Turkish Formula Three Championship
- Category: Single seaters
- Country: Turkey
- Inaugural season: 1994

= Turkish Formula Three Championship =

Single-Seater Racing Championship

The Turkish Formula Three Championship is an international motor racing series that takes place primarily in Turkey. It is a junior-level feeder formula that uses small single seater Formula Three chassis. The races are held in İzmit Körfez Circuit, Kocaeli Province and Pınarbaşı Racing Circuit, İzmir.

==History==
The first Formula Three championship in Turkey was held in 1994 following importation of F3 cars end of 1993 sponsored by cooking oil refinery Olin and cigarette brand Marlboro. At the first edition drivers Mahir Bayındır, İbrahim Levent, Cem Hakko, Hakan Dinç, Ali Başakıncı, Ertan Nacaroğlu, Mert Dura and Mümtaz Tahincioğlu, the future president of the Turkish Motorsport Federation, took part.

In following years, the number of cars increased. Drivers such as İlham Dökümcü, Jason Tahincioğlu, Uğur Işık, Yalın Kılıç, Emre Ergör and Mehmet Kasap joined the championship. While in the end of the 1990s more than ten cars were racing, the number of participants dropped to four due to economic crisis in the country. However, the championship regained its former extent in 2002 and 2003 when more drivers and sponsors joined. In 2003, Turkey's first ever female F3-pilot Selin Yardımcı took part in the series.

==Specifications==
The F3-cars used in Turkey are powered by 4-cylinder naturally aspirated spec engines of 173 hp in average with a displacement of 2000 cc and a weight of 450kg. The initial cars imported by Olin and Marlboro based on Fiat engines, which exist still in most of the cars. The F3 cars imported in 2001 for G-Force Team have Renault engines.

The F3 car can be accelerated from 0–100 km/h in less than 3 seconds with a five-speed manual paddle shift gearbox driven by an experienced pilot.

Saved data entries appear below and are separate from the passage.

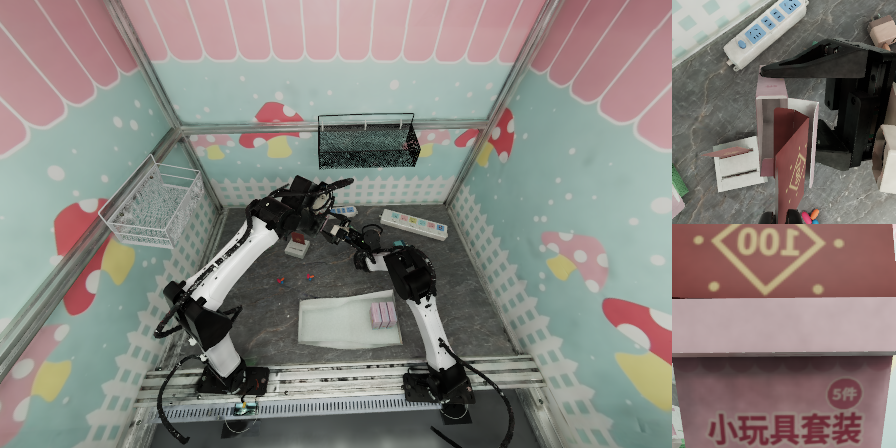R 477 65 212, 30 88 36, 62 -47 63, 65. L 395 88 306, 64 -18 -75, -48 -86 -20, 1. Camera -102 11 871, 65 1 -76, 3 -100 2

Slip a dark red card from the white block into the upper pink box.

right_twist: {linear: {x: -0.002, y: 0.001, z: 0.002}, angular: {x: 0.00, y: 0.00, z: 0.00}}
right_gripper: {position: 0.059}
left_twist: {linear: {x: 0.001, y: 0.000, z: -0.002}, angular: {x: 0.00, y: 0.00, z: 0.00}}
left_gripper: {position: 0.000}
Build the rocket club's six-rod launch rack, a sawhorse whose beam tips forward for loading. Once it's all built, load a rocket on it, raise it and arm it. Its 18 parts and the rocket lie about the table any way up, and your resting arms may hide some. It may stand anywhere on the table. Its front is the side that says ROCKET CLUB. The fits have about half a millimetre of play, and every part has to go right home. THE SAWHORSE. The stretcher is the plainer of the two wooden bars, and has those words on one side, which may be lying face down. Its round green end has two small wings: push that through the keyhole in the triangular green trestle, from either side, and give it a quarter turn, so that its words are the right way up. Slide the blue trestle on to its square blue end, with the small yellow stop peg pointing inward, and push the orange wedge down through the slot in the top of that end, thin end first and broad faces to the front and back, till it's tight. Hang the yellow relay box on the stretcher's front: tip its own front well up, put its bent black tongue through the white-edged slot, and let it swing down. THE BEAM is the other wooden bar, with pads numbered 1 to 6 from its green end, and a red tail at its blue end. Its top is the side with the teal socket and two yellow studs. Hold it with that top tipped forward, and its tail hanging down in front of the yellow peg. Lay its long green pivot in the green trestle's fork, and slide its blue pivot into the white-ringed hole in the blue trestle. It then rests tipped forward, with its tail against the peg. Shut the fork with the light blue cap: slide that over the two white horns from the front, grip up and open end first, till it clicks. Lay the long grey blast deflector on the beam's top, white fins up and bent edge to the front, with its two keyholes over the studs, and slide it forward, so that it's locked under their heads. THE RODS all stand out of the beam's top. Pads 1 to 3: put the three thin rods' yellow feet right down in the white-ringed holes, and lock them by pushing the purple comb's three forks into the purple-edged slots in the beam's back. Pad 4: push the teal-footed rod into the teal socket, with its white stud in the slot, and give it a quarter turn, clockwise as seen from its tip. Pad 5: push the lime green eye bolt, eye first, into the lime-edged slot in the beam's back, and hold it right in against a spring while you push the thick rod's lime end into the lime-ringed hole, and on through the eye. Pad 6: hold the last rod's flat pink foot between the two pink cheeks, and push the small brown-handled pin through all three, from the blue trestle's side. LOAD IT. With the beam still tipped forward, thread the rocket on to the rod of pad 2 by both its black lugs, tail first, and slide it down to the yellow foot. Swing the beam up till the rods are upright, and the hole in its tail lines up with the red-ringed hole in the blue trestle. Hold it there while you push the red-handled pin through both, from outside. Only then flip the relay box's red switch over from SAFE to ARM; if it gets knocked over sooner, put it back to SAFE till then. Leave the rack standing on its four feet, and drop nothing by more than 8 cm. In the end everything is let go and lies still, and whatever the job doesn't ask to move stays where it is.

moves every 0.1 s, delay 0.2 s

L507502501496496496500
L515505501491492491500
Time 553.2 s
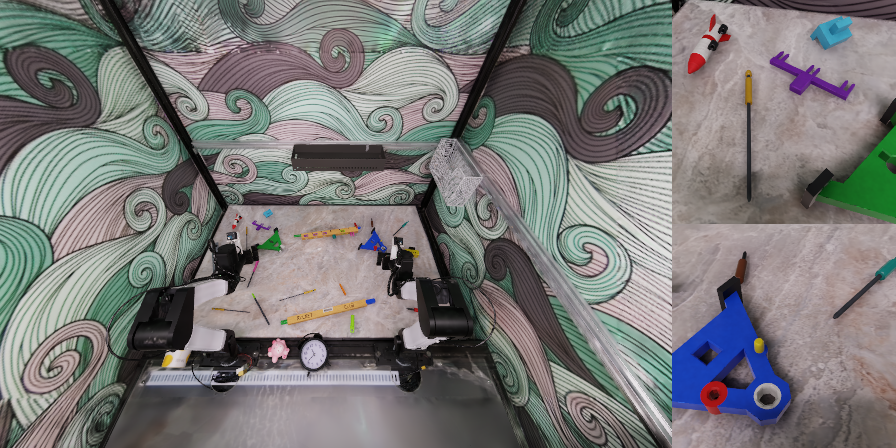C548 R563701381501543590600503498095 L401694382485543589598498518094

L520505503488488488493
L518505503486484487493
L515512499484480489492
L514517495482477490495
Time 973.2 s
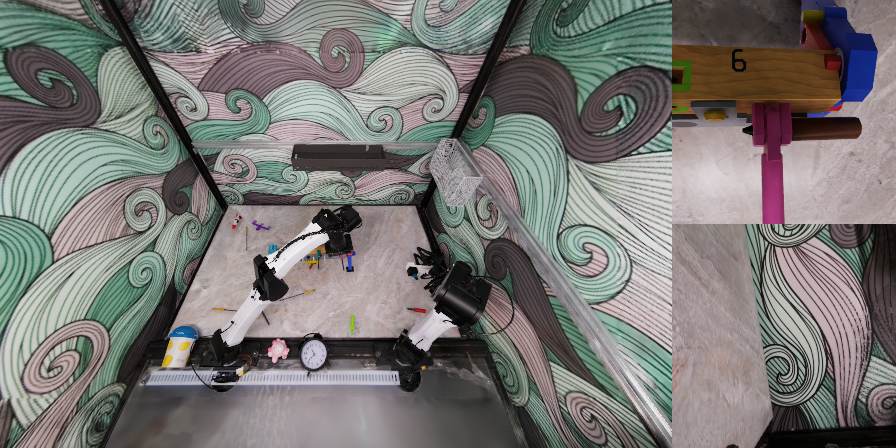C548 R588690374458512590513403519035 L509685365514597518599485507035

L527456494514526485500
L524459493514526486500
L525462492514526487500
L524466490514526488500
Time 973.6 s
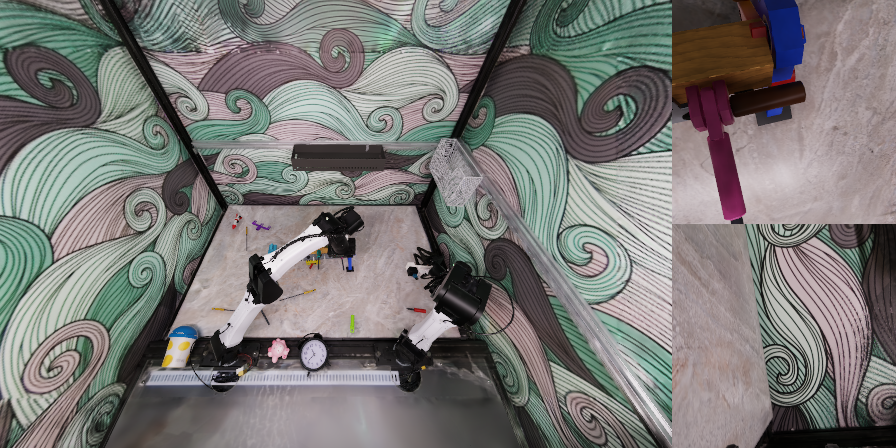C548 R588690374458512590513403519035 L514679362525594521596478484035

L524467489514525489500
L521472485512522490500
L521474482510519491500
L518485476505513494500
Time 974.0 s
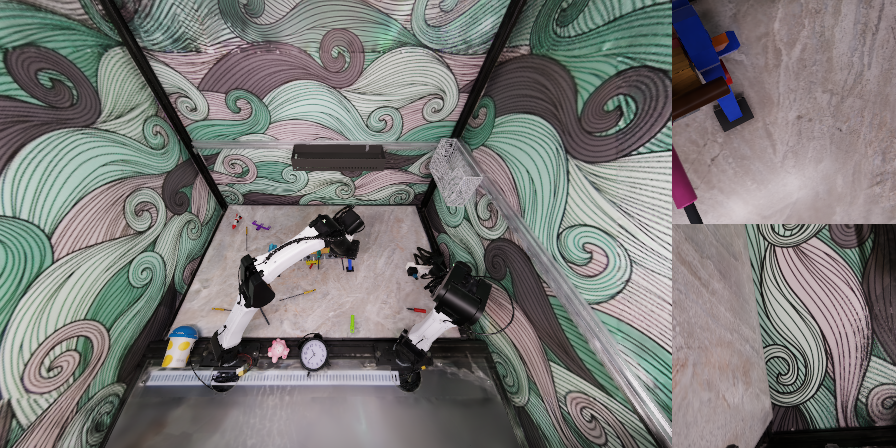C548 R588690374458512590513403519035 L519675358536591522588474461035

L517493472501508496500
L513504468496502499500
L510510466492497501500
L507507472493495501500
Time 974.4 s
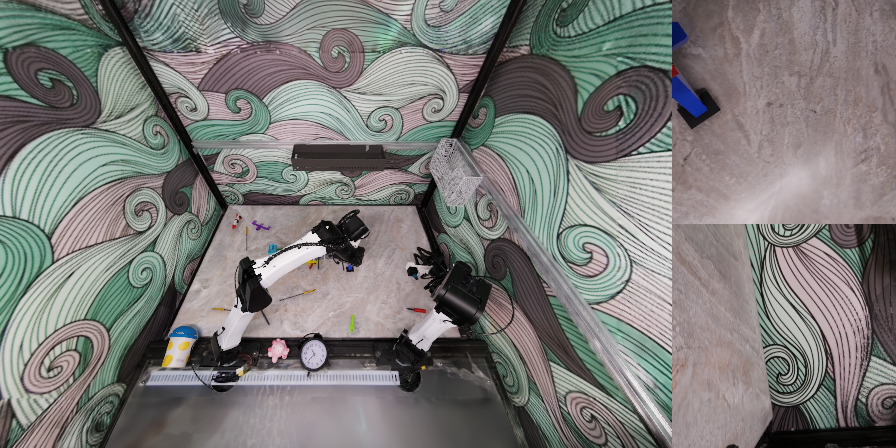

The speed record for a Formula Three car in Turkey was set at 208 km/h by Mümtaz Tahincioğlu at İzmit Körfez Circuit. These cars have the potential to reach a speed of 250 km/h. The lack of a straight sufficient length at circuits in Turkey does not allow higher speeds.

==Teams==
In the mid 2000s, four teams competed in the Turkish championship. These were G-Force, Team Active, Ar Racing and Beste Motorsports.